潘宣抬手示意免礼,径直走向桌边坐下。“备了饭菜?”

“是,热水也已备好,陛下是先沐浴还是……”

“先用饭。” 潘宣打断他,目光如刃,“顺便说说林将军的事。”

张浙心头一紧,却不敢迟疑,立刻将早已梳理好的情报一一禀报。从林箫竹初到西南,到她突然失踪,事无巨细,却唯独隐去了她可能藏身将军府的猜测。

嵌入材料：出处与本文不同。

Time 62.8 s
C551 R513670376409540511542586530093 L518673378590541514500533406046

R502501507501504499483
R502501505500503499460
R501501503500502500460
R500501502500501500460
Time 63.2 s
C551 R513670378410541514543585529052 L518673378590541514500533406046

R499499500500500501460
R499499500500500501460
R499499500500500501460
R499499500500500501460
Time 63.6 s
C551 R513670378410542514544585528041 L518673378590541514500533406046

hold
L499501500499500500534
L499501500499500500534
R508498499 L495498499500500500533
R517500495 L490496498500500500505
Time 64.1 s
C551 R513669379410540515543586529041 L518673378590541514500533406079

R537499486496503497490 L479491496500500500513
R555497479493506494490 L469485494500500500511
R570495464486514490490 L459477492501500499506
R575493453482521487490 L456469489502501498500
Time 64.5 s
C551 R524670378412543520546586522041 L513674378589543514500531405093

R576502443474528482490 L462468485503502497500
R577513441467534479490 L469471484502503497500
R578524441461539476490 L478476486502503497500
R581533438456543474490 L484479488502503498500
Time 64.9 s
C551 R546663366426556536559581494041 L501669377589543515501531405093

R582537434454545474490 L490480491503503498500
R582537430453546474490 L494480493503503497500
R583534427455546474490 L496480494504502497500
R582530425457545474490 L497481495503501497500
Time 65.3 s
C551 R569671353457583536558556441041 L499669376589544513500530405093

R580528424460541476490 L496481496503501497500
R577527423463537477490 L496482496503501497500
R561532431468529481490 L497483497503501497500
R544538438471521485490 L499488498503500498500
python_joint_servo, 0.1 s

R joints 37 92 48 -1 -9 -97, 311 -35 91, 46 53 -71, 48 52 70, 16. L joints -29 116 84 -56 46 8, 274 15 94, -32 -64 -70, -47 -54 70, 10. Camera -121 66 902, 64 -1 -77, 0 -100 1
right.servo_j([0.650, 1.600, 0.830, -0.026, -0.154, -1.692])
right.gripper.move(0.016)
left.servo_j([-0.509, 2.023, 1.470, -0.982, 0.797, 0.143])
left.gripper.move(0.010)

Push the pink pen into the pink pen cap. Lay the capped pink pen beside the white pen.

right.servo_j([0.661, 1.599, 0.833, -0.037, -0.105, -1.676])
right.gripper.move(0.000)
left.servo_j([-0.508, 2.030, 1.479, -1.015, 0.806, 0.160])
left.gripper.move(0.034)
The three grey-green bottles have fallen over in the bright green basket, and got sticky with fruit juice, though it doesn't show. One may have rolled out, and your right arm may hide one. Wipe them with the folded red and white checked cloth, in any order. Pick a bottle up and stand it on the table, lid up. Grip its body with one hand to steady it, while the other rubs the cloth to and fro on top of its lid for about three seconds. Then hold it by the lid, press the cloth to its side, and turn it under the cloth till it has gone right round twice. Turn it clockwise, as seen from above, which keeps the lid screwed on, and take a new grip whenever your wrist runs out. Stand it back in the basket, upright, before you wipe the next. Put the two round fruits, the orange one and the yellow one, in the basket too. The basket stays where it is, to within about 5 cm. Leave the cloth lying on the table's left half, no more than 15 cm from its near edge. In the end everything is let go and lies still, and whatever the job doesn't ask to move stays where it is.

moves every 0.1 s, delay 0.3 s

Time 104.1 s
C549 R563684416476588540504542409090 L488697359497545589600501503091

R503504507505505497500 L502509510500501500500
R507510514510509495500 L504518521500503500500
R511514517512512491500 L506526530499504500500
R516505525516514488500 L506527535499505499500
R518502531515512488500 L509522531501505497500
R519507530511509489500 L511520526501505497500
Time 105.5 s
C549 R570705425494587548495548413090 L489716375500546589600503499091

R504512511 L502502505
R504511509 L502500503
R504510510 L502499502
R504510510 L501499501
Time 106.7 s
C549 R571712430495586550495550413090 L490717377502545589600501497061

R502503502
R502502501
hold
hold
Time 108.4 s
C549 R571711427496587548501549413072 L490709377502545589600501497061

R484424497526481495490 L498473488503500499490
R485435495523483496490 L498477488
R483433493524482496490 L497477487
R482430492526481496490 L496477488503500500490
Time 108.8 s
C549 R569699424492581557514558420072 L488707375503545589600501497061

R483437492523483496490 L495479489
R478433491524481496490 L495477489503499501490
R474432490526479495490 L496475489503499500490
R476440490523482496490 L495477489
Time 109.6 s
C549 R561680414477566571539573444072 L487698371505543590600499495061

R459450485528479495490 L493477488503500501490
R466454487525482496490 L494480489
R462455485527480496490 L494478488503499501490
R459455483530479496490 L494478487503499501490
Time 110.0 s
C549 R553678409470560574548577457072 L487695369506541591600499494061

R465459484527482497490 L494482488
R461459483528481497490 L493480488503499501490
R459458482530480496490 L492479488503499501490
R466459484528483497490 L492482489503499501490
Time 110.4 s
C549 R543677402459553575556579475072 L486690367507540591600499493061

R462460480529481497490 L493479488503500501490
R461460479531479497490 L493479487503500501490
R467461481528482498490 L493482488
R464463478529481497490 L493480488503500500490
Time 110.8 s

半个时辰后,潘宣指尖轻叩桌面,忽然问道:“林将军现在何处?”

张浙喉头一滚,额角渗出细汗。

潘宣端起酒杯,在饮前淡淡丢下一句:“别告诉朕,人丢了。”

“咚!” 张浙直接跪了下去,“陛、陛下明鉴!林姑娘自那日离开县衙后,确实再未回过采茶村,下官……下官实在不知她去向啊!”

潘宣轻笑一声,“是吗。”

不是疑问,而是陈述。

张浙脑中嗡鸣,忽然福至心灵,颤声道:“莫非……陛下早已知道林将军下落?”

“朕初来乍到,如何得知?” 潘宣眸光微转,“倒是潘将军……他也在找?”

“是、是……等等!” 张浙猛然抬头,“难道林姑娘在潘将军那里?!”

潘宣仰首饮尽杯中酒,不再言语。

张浙顿时冷汗涔涔。陛下竟对西南动向如此了然,连他这县令都蒙在鼓里的事,却能一语道破。

这西南境内,究竟还藏着多少双天子的眼睛?

热气氤氲的浴桶前,窗纸被月光映得透亮。

潘宣懒懒地靠在桶边,水珠顺着他的脖颈滑下,他却浑然不觉,只盯着窗外那道熟悉的剪影,无声地悬在夜色里。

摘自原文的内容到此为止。